India is planning to go for a $5.2 billion loan from the World Bank for its financial sector and infrastructure projects, officials said on Friday.
India normally gets assistance worth $3 billion from the World Bank annually, of which half is given in concessional form.
The main component of this loan will be used for recapitalisation of public sector banks (PSBs) over the next two to three years. The rest will be used to restructure infrastructure finance companies, and power grid corporations, he added.
At the G20 summit in London, Indian prime minister Manmohan Singh was assured by the leaders that developing countries like India will have a higher voting right in institutions such as the International Monetary Fund (IMF) and the World Bank.
The prime minister had earlier said that India was willing to increase its contribution to the IMF but does not intend to borrow any money from the agency, adding that India consider contribution to IMF in proportion to its quota. (See: India willing to increase contribution to IMF: Manmohan).

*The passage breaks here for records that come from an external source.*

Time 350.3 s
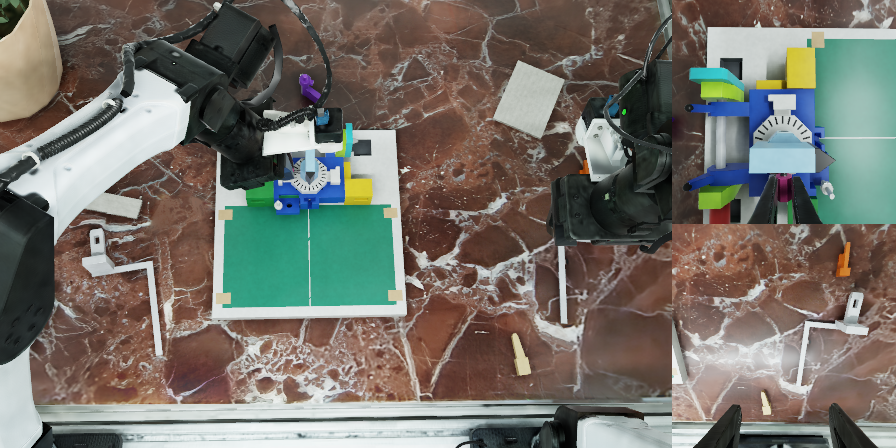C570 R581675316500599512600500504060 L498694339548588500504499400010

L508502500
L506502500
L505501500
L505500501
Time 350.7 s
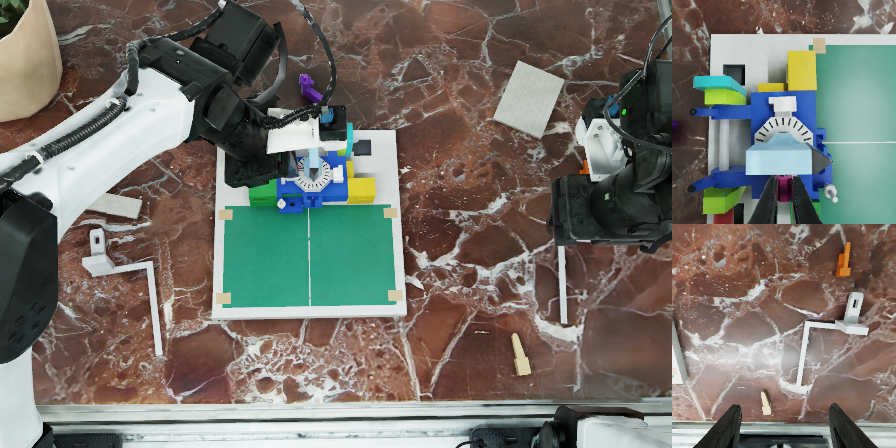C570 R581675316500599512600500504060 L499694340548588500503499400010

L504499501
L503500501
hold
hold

When asked whether India is planning to withdraw funds from the new facility approved at the G-20 Summit, Singh said "We do not visualise any need in the near future to go to the IMF ... We can consider contribution to IMF in proportion to our quota."
"As far as India is concerned ... the question arises that we should contribute to the IMF,'' he added.

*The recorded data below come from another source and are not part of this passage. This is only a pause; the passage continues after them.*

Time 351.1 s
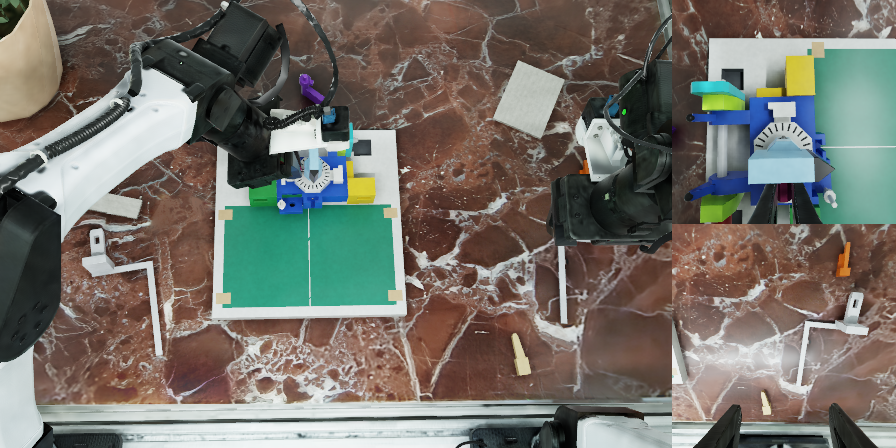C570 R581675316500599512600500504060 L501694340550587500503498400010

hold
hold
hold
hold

Though India has approached the World Bank for an extra $5.2 billion in lending, there was no immediate plan to hike borrowing from the ADB, the sources said.
India is already the largest borrower from the ADB and there was little headroom for any more till the bank's capital base is expanded, they said.
The increase in the ADB's equity has more or less been accepted by the 64 member countries, but would need to be formally approved by the ADB's board, and also at the annual general meeting in May this year. Once that happens and the ADB has more resources, India could consider seeking more from it, say economists.